# manage_recall — Manual

## What it does
Controls scheduled recalls for the current session. Actions: cancel, skip, list.

## Parameters
- `action` (string, required) — `cancel`, `skip`, or `list`
- `session_id` (string, optional) — target session; defaults to current session

## Actions

### `cancel`
Removes the pending recall for the current session. Returns success only if a pending recall actually existed.

Use when:
- The user no longer needs the scheduled callback.
- You want to replace an existing recall with a new one (cancel old, then schedule new).
- The external condition the recall was waiting for has already resolved.

### `skip`
Advances a **recurring** recall by one interval. The next trigger time moves forward by `interval_seconds`.

Use when:
- The current scheduled check is unnecessary (e.g., user already confirmed the build passed).
- You want to pause the cycle for one beat without fully cancelling it.

Returns failure if there is no recurring recall pending.

### `list`
Shows all recalls for the target session (current session by default). Admins can list any session.

Output format:
```
Recalls for session <id>:

- [PENDING] once — trigger 2026-05-20T14:00:00+00:00
    comment: Check build status
    context: Read /tmp/build.log and report to user...
```

## Popular scenarios

### Cancel before rescheduling
User asks to change a 30-minute reminder to 1 hour. You must **cancel** the old one first, then schedule the new one — because only one pending recall per session is allowed.

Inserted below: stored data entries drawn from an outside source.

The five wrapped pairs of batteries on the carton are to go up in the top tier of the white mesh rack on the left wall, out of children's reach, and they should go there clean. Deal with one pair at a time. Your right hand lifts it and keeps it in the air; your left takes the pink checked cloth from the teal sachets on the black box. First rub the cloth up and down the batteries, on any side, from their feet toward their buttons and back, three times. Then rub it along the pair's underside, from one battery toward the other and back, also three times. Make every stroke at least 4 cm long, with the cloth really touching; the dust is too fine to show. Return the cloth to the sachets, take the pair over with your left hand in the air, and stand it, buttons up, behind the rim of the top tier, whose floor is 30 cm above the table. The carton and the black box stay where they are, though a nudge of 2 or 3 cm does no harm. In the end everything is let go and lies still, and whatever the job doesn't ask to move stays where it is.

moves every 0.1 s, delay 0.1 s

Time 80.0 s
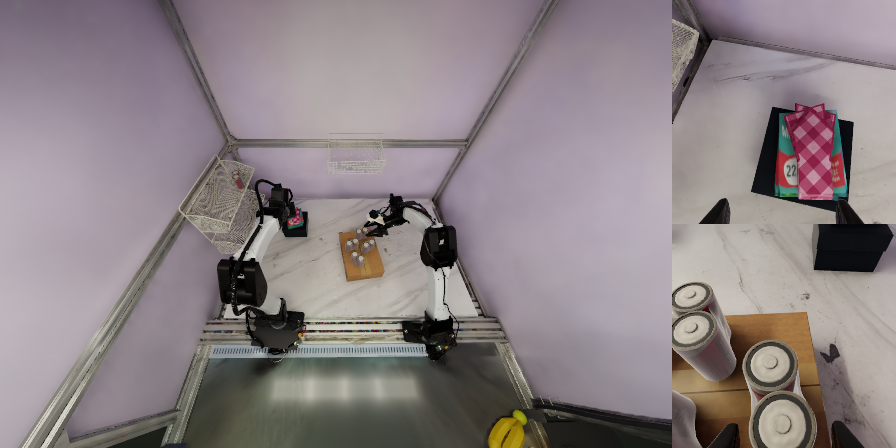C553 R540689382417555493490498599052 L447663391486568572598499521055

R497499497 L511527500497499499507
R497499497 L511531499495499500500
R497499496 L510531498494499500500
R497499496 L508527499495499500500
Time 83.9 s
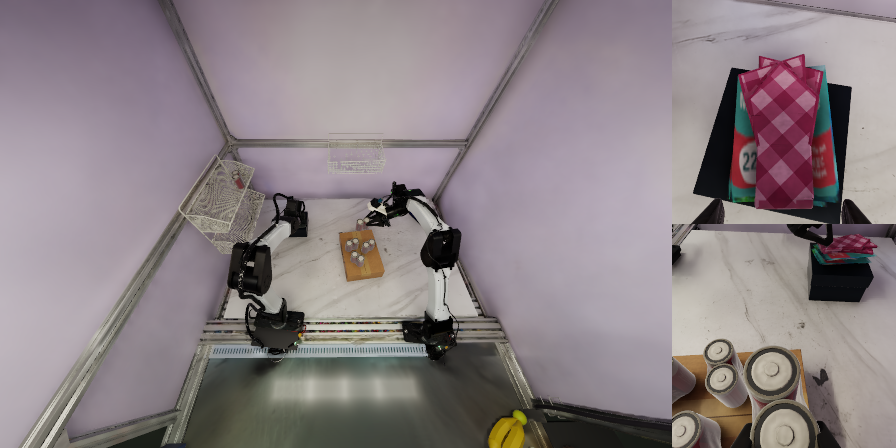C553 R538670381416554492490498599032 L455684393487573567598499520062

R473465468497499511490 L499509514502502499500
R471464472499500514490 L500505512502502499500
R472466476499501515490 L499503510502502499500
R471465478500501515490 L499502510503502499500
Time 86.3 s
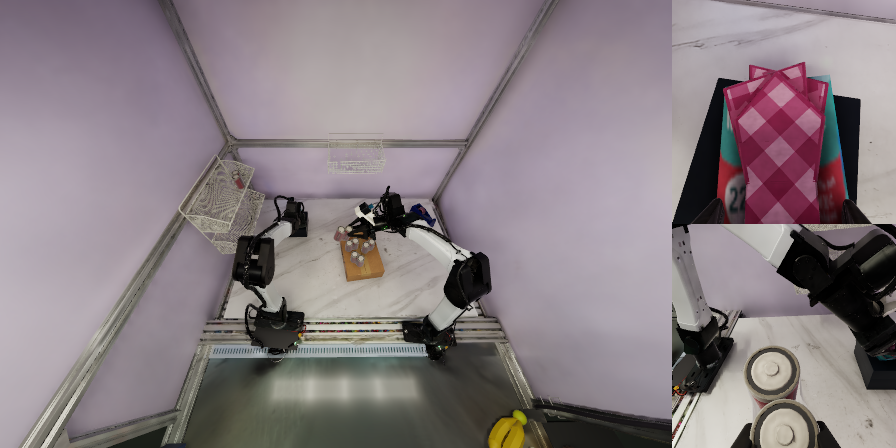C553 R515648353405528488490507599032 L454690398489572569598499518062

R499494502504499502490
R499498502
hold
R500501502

### Skip a recurring check
A recurring recall checks `/var/log/myapp/errors.log` every 15 minutes. The user just told you they fixed the issue. Call `skip` to defer the next check by one interval. If the issue stays fixed, the user can ask you to cancel it entirely.

### List to verify state
Before telling the user "you have no pending recalls", call `list` to be sure. Before scheduling a new recall, call `list` to check if one already exists.

## Rules
1. Always check `list` before scheduling if you are unsure whether a recall already exists.
2. `cancel` + `schedule_recall` is the standard pattern for updating a timer.
3. `skip` only works on recurring recalls. For one-time recalls, use `cancel` if you want to abort.